There are 110 species of bees in the NWT. The most widely recognizable species is the bumble bee, which has a furry body to help survive our cold climates. Another species is the honey bee. These bees, imported by a few honey producers, require constant attention to survive in our northern climate. Many native bees do not live in colonies. Mining bees make their homes underground. Others cut leaves to make a cigar-like nest in soil, tree snags or plant stems. See the Field Guide to Bumble Bees of the Northwest Territories for more information.
Butterflies are a common sight in many places around the NWT every summer. There are 92 species of butterflies known to occur in the NWT. For more information on butterflies in the NWT, see the Butterflies of the Northwest Territories booklet.
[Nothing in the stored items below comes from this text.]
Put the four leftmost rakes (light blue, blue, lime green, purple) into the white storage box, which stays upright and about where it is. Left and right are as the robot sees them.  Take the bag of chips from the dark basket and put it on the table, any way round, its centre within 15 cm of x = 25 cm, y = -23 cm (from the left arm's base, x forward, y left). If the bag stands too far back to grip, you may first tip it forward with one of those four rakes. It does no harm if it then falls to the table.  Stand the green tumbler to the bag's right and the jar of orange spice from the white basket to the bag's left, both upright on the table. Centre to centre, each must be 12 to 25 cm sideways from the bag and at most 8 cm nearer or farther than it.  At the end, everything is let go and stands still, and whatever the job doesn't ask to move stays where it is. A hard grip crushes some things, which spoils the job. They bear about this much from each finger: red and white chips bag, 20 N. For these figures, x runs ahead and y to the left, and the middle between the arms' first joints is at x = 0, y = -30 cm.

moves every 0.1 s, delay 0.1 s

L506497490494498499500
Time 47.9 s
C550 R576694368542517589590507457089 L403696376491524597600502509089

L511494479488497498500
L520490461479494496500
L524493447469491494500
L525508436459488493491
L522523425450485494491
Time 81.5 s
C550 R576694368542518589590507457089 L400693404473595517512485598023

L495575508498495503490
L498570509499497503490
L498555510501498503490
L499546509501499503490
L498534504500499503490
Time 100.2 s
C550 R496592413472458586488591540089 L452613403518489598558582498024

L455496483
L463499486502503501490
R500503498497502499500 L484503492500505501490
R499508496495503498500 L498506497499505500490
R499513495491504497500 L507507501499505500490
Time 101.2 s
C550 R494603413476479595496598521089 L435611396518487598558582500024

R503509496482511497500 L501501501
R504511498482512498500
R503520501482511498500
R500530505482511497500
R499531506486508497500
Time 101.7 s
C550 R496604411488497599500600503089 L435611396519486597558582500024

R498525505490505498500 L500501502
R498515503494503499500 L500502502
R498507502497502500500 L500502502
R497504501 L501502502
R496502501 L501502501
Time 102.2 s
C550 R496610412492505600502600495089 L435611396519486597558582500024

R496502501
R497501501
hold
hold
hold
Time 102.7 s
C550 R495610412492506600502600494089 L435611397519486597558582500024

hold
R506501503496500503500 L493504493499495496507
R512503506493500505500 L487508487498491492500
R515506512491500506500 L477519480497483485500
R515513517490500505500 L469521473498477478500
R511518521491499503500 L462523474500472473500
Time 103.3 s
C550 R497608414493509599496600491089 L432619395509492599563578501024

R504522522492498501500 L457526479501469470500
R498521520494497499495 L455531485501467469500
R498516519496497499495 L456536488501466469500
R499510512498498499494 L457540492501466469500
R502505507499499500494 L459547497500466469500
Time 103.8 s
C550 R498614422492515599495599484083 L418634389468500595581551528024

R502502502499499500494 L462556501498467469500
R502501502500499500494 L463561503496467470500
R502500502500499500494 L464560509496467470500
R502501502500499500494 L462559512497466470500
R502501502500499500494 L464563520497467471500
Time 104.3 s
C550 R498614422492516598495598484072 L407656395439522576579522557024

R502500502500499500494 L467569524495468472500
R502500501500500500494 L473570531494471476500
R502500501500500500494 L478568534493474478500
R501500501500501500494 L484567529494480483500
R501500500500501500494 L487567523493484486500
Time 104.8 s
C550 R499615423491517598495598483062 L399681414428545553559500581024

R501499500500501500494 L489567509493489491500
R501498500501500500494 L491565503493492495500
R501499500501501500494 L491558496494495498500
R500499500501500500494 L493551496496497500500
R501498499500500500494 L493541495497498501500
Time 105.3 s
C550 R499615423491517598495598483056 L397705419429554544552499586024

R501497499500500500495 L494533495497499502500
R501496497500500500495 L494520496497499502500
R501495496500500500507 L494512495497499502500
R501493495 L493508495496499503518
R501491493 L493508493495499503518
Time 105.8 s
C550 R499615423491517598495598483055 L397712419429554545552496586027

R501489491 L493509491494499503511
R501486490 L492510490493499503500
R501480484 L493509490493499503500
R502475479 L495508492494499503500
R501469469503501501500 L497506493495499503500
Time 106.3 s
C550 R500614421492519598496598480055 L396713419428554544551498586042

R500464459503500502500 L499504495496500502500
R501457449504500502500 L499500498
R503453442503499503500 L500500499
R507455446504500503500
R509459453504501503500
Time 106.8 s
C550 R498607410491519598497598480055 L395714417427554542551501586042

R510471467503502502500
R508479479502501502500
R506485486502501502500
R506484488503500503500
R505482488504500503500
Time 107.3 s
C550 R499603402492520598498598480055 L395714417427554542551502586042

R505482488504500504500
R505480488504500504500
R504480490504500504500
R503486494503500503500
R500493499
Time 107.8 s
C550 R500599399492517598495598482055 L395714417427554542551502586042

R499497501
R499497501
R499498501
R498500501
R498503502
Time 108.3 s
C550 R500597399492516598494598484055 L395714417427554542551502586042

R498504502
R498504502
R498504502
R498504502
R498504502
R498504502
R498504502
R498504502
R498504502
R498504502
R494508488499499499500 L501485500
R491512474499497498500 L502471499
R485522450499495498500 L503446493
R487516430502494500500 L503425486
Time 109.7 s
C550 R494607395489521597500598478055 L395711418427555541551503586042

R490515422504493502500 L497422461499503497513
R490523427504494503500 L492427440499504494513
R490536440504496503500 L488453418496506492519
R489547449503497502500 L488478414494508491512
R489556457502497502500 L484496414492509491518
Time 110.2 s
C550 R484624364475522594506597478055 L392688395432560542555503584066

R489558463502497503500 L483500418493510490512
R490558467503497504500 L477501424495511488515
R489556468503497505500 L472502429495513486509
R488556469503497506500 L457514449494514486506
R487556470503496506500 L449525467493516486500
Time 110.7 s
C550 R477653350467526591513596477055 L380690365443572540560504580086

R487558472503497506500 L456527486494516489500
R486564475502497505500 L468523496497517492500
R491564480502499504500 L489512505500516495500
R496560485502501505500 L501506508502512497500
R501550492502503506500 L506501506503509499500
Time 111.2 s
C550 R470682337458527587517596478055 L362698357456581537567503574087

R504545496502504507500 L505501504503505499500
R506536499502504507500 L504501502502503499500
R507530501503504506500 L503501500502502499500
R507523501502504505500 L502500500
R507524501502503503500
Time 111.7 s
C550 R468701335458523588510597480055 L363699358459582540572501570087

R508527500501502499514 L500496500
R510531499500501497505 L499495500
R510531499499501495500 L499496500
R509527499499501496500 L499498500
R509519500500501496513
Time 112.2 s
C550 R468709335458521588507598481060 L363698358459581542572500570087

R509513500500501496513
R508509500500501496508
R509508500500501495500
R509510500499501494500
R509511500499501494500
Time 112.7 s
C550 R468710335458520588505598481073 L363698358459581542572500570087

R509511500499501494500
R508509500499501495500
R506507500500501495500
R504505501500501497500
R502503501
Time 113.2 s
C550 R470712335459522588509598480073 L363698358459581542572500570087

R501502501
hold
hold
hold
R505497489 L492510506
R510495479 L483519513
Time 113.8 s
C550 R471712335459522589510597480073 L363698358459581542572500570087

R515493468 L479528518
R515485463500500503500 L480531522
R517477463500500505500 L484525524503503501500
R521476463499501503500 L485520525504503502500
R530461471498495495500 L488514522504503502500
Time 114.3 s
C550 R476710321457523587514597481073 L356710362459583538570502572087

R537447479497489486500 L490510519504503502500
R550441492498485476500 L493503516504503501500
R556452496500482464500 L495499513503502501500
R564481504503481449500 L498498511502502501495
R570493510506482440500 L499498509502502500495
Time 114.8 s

Dragonflies are a common sight in the Northwest Territories during the summer. See information on the status ranking and preliminary atlas of dragonflies found in the NWT.
There are 22 species of grasshoppers and three grasshopper relatives found in the NWT. Grasshoppers are important in the North because they have a big impact on plant communities and are a major source of food for other insects, mammals and birds. They are also useful in determining the health of our ecosystems. For more information on grasshoppers, see Grasshoppers and Related Insects of the Northwest Territories and Adjacent Regions.
Six species of tiger beetles are found in the Northwest Territories. See Tiger Beetles of the NWT for more information.
There are 268 species of spiders in the Northwest Territories. They are found on land and in the water. Spiders are another important indicator of the health of our ecosystems.